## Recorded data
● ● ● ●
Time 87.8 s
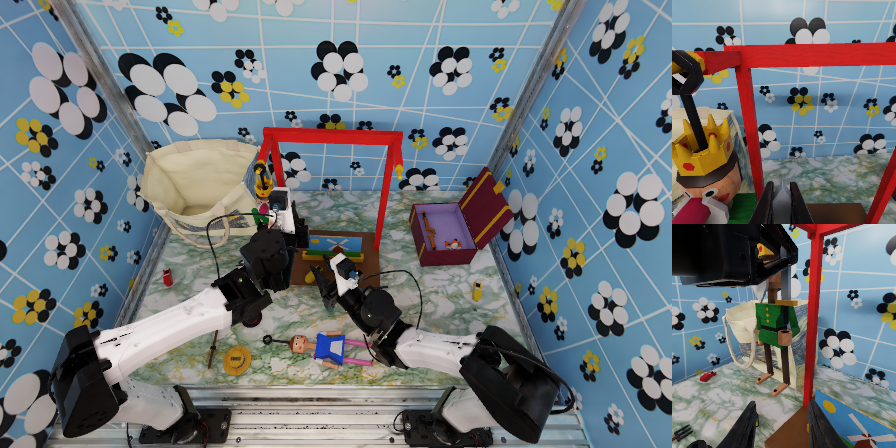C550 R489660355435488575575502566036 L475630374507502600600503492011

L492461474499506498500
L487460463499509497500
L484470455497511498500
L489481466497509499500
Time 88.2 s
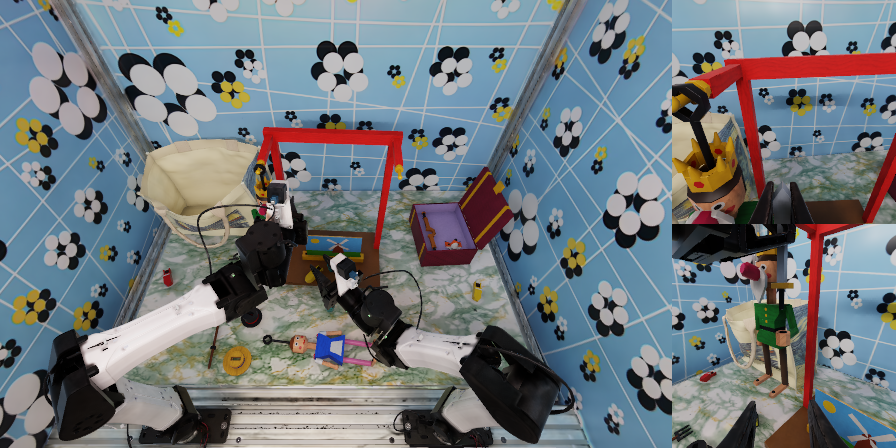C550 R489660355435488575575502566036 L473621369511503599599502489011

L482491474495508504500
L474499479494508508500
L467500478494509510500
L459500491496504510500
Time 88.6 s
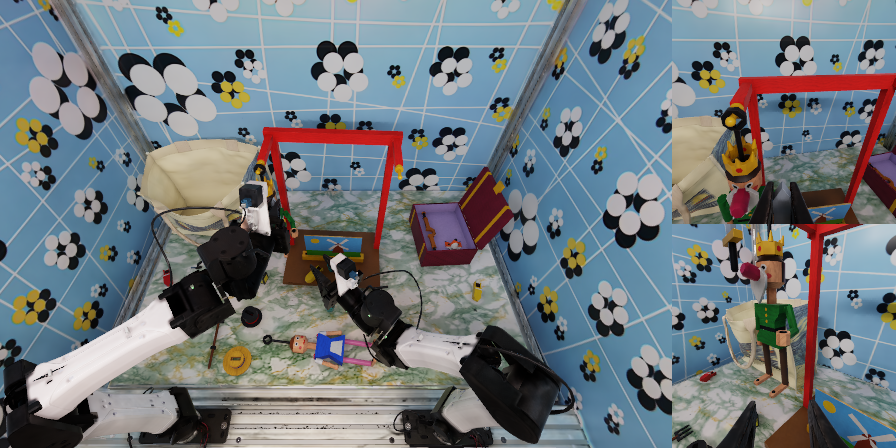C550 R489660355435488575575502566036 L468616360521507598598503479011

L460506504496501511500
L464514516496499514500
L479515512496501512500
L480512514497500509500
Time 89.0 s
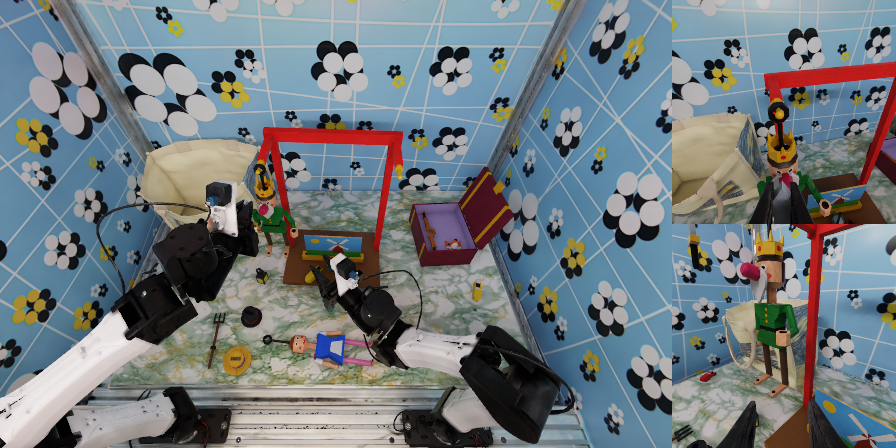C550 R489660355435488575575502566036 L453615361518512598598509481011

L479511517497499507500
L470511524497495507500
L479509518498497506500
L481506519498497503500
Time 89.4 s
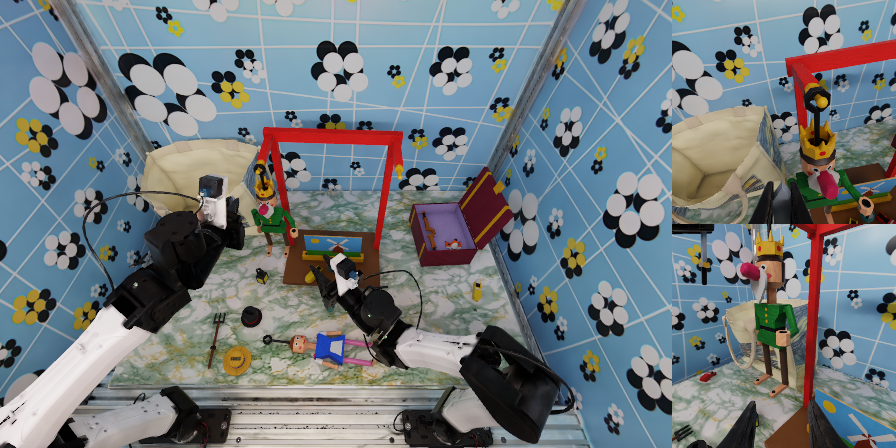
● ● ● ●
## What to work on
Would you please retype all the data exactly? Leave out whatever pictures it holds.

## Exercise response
Time 87.8 s
C550 R489660355435488575575502566036 L475630374507502600600503492011

L492461474499506498500
L487460463499509497500
L484470455497511498500
L489481466497509499500
Time 88.2 s
C550 R489660355435488575575502566036 L473621369511503599599502489011

L482491474495508504500
L474499479494508508500
L467500478494509510500
L459500491496504510500
Time 88.6 s
C550 R489660355435488575575502566036 L468616360521507598598503479011

L460506504496501511500
L464514516496499514500
L479515512496501512500
L480512514497500509500
Time 89.0 s
C550 R489660355435488575575502566036 L453615361518512598598509481011

L479511517497499507500
L470511524497495507500
L479509518498497506500
L481506519498497503500
Time 89.4 s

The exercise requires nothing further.